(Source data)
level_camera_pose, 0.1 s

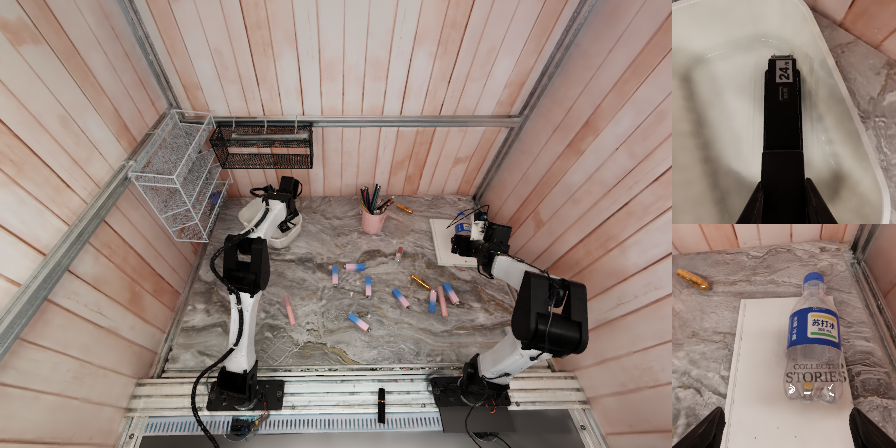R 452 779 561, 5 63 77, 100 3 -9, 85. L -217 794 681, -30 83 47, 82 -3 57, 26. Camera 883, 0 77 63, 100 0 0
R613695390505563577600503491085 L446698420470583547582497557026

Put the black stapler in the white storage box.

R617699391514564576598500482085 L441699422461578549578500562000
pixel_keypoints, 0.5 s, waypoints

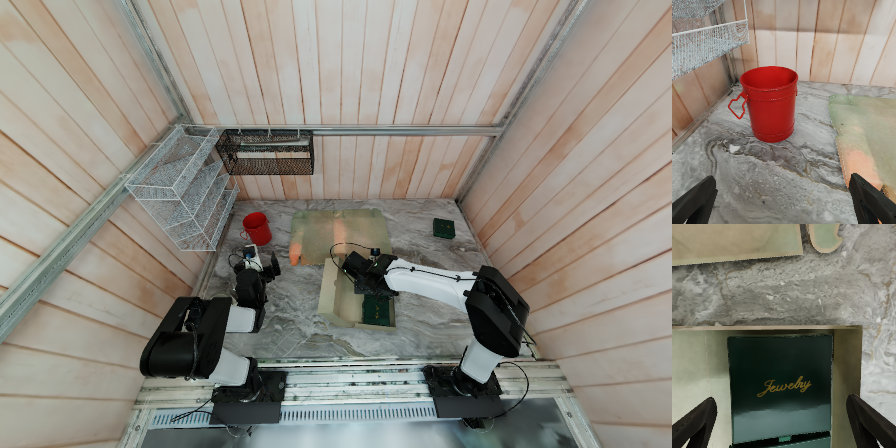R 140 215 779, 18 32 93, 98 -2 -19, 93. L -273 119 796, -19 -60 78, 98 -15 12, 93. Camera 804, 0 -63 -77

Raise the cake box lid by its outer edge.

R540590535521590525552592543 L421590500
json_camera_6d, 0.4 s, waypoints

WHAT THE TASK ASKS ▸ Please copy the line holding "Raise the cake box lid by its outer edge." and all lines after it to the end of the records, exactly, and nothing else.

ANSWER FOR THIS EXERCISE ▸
Raise the cake box lid by its outer edge.

R540590535521590525552592543 L421590500
json_camera_6d, 0.4 s, waypoints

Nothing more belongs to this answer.